I love reading and I have pretty versatile reading habits. If it has words, I’ll give it a shot. I’m a little pickier when it comes to books that I actually purchase and keep forever, but if I’m checking something out at the library or reading something online, I’m not very picky. I do like a good romantic fiction. I like a good autobiography or biography. I like self-help books and inspirational books. When I went to the store the other day to get my little notebook to write my “schedule” in, I wandered over to the book section. I was at the Dollar Tree. Everything is a dollar. I could afford a new book. So I found a year-long book of inspiration. I picked it up and was going to get it, but when I opened it, each new day was a bible scripture to read before you read the little chapter. I’m always turned off by books that reference the bible.
Not because I don’t believe the bible has good stuff in it. I do. But I long ago abandoned religion for my own brand of spirituality. And it’s not because I’m not God fearing. I guess you could say that I am. And it’s not because I don’t believe in Jesus, because I believe in Him as much as I believe in Buddha, Muhammad, Haile Selassie I, and any other religious persons. I believe they all have a place in the world. What I have a hard time believing is that there is only one true religion and if I pick the wrong one, I’m going to hell forever.
I don’t like the idea of hell any more than I like the idea of being under that kind of pressure just to find peace. If there is one true religion, I’m fucked anyway if I pick the wrong one. So instead, I choose to take the best parts of all of them and put them to good use in my daily life.
Sure, I’m promiscuous at times and use terribly colorful language. According to some religions, that’s enough to send me to the fiery depths anyway. But I’m not going to stop saying fuck and I’m probably not going to stop doing “it.” Maybe I will. Anything could happen in a year, but for now, I’m not hurting anyone by doing either. Except myself according to Dani Johnson, but that’s another story…
My point is, I thought I wanted to leave God out of this 365 days of self-improvement, but maybe I just wanted to leave religion out of it. Either way, I was wrong. I don’t think I have it in my character to just disregard God, because I do believe in all forms of Him. God, Jah, Jehovah, Allah, the Great Spirit. I respect him in all forms and everything I do in my daily life is a direct reflection of my belief system that was built first by the Catholic Church and then by numerous religious studies courses and random books I’ve picked up over the years.

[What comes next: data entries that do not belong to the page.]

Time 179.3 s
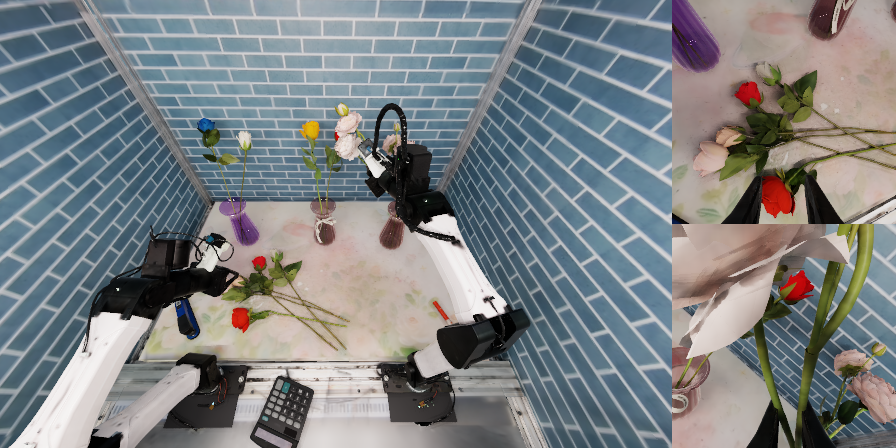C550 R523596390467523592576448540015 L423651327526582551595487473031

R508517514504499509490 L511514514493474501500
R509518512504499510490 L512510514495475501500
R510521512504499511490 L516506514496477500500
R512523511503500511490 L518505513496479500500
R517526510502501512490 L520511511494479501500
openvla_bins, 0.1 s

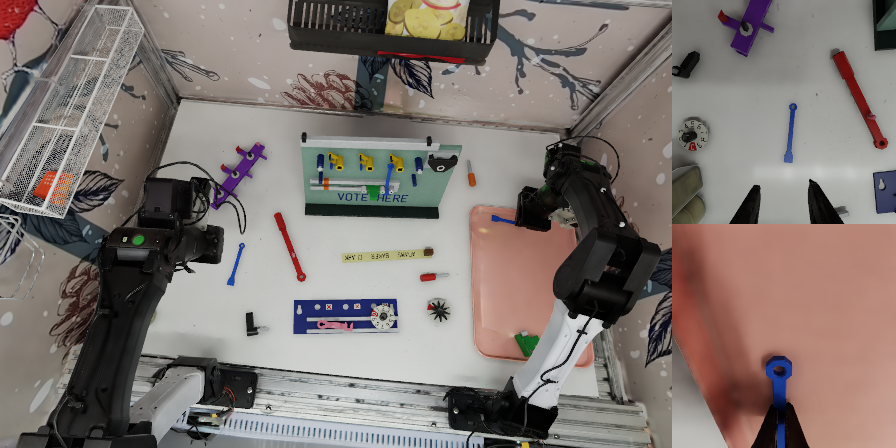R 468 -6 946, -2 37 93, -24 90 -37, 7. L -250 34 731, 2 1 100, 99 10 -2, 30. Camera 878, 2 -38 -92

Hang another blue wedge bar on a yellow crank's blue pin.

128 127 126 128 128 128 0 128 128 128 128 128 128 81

I can tell you that I’m not likely to become one of those people who beats you over the head with scripture in the next year and I don’t need anyone to beat me over the head with their beliefs that I have to pick and be saved and go to confession and not eat swine or any other random belief. I love all religions. I love learning about them. I think they are interesting.
I believe it’s important to be a good person. I believe there are repercussions to being evil. Do I believe that hell is some fiery place in the middle of the Earth or in some other world that you relive the worst times of your life over and over again while your skin burns off for eternity? Eh… not so much. Will I regret it if I’m wrong? Probably. But it’s a chance I’m willing to take.
What I do know is that I love learning about other people’s cultures and religions. I’m not likely to become a “devout” anything but my soul is content with my decisions.
So where is God in all this? I guess God will be right next to me or some higher power, whatever or whoever it may be. If you want to try to change my mind, I’m always up for a good cup of chai tea and some religious talk. But only if you leave your judgement at home.